[Haskell-cafe] Dynamically find out instances of classes (pluginsystem for haskell)

Radosław Grzanka radoslawg at gmail.com
Thu Nov 22 07:55:44 EST 2007


2007/11/22, Claus Reinke <claus.reinke at talk21.com>:
> >  Is there any plugin system for haskell? For example, in Java, I can
> > load all compiled classes from given directory, check their interfaces
> > and run some methods through reflection etc. Is it possible in
> > haskell, to load modules from given directory, and if in module there
> > is instance of class then return instantiation of that class?
> >
> > I hope this is understandable what I'm trying to achieve here.
>
> not really: the only classes in haskell are type classes, and
> if there is any class instance missing at compile time, you
> won't even get to runtime, so you don't have to worry
> about loading instances at runtime!-)

Maybe I wasn't clear enough, maybe It is too much OO, maybe this is
exploiting language, maybe there are better ways. ;)

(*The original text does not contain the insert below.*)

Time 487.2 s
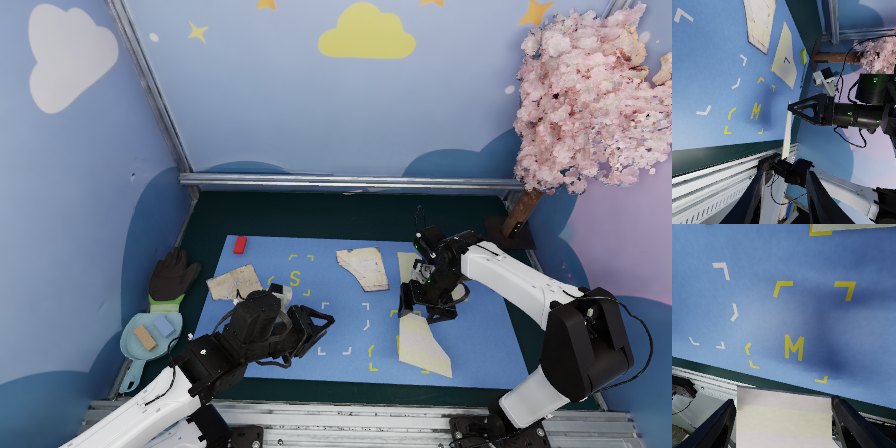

Let's say that in common module I have declaration (written from head,
so may not compile - only for illustration)

class Foo a where
  fun :: a -> String

This is my interface declaration.
Now in seperate modules I have:

data GreatFooInstance = GreatFooInstance
instance Foo GreatFooInstance where
  fun a = "1"

in another module I have

data GreatFooInstance' = GreatFooInstance'
instance Foo GreatFooInstance' where
  fun a = "2"

at my main program I want to load all modules from directory and
receive a structure of (lack of vocabluary here) instantiated
instances of the class like this:

l :: Foo a => [a]
l = [GreatFooInstance, GreatFooInstance']

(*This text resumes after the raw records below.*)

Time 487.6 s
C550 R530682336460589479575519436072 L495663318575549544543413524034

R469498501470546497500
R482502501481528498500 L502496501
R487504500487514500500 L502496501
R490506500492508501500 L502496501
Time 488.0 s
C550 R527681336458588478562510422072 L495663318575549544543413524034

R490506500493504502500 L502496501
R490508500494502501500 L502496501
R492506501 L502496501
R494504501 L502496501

This above is illegal in haskell I believe, so some other approach
should be taken. The question is what is correct way (if any) to
handle this.

But if it was legal then the usage might be like:

o = map foo l

I cannot be more specifc because this is just theory, I'm playing with
haskell to know it features and limits. The key here is to add and
remove modules and find the list of modules at runtime, load it and
(with known interface) call its functions.

Hope it is clear enough now.

Thanks,
  Radek.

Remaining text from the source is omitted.